Qual è il piu grande rischio dell’AI? | Filomena Floriana Ferrara | TEDxLink Campus University
Quick Overview
The greatest risk of Artificial Intelligence is not the technology itself, but humanity's failure to establish ethical, responsible, and safe regulatory frameworks to guide its development and application, as demonstrated by historical technological shifts like the train and the automobile.
Key Points: The term "Artificial Intelligence" originated in 1956, but the concept of thinking machines was explored earlier by writers like Jonathan Swift in "Gulliver's Travels" (1726). Alan Turing, a key early scientist, created the first programming language for AI, called "List," in 1950. The speaker cites the development of the train and the rise of personalized travel as historical analogies for massive technological disruption. IBM's Deep Blue defeating Garry Kasparov in chess in 1997 was a major media event, but the speaker argues that the greatest risk is not malice but misuse or lack of governance. The EU's AI Act, released in late 2022, is an attempt to create responsible and ethical guidelines for AI development.
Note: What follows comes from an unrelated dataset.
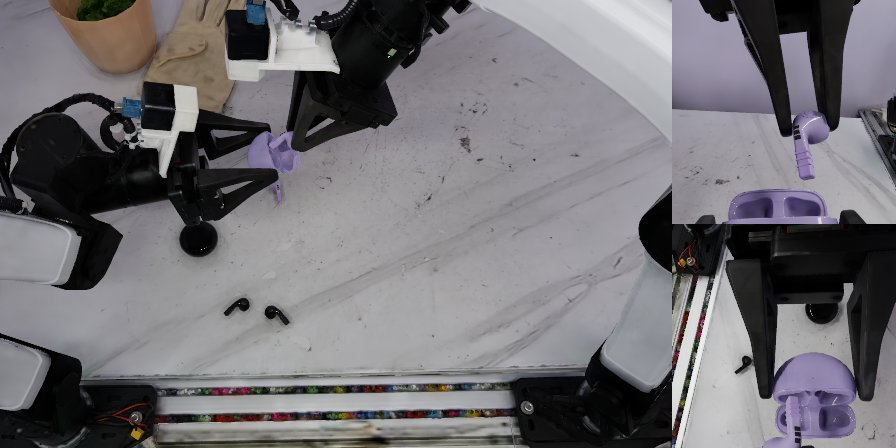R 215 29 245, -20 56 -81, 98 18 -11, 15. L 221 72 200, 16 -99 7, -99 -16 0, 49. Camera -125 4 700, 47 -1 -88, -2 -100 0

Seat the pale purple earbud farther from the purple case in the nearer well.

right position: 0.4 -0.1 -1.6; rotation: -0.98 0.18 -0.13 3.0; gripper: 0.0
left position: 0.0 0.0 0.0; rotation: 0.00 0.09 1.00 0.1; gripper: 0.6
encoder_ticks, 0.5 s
The speaker concludes that the biggest risk is the failure to develop corresponding ethical, safe, and responsible regulations for AI systems.
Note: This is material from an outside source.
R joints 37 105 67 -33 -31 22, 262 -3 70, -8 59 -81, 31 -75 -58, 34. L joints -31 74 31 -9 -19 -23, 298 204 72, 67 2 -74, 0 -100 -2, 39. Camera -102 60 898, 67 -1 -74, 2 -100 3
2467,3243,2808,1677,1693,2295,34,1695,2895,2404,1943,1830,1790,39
Context: The presentation, titled "Lex Machina" and part of a TEDx event at Link Campus University, features Filomena Filomena Ferrara discussing the inherent risks associated with Artificial Intelligence (AI). Ferrara frames the discussion by tracing the history of AI concepts from early literature to the creation of the first programming language, contrasting the fear surrounding new technology with the actual benefits derived from historical innovations like the train.
Detailed Analysis
Filomena Filomena Ferrara addresses the greatest risk associated with Artificial Intelligence, concluding that it is not the technology itself but the failure of humans to regulate it responsibly. She traces the lineage of AI ideas back to 1726 with Jonathan Swift's depiction of thinking machines in "Gulliver's Travels," and notes that Alan Turing created the first programming language for AI, "List," in 1950. Ferrara uses the historical example of the train to illustrate how transformative technology (which was initially seen as dangerous, requiring new laws for railways) eventually led to massive societal improvements, despite initial fears about job displacement. She references IBM's Deep Blue defeating Garry Kasparov in chess in 1997 as a significant moment where AI proved its capability in complex tasks, which was previously the domain of human intellect. The key takeaway is that the current challenge is not the creation of intelligent machines, but ensuring that the development is guided by strong ethical, responsible, and safe frameworks, referencing the EU AI Act released in late 2022 as a step in the right direction. The ultimate risk, she stresses, is the lack of governance to ensure AI enhances human quality of life rather than causing harm through misuse.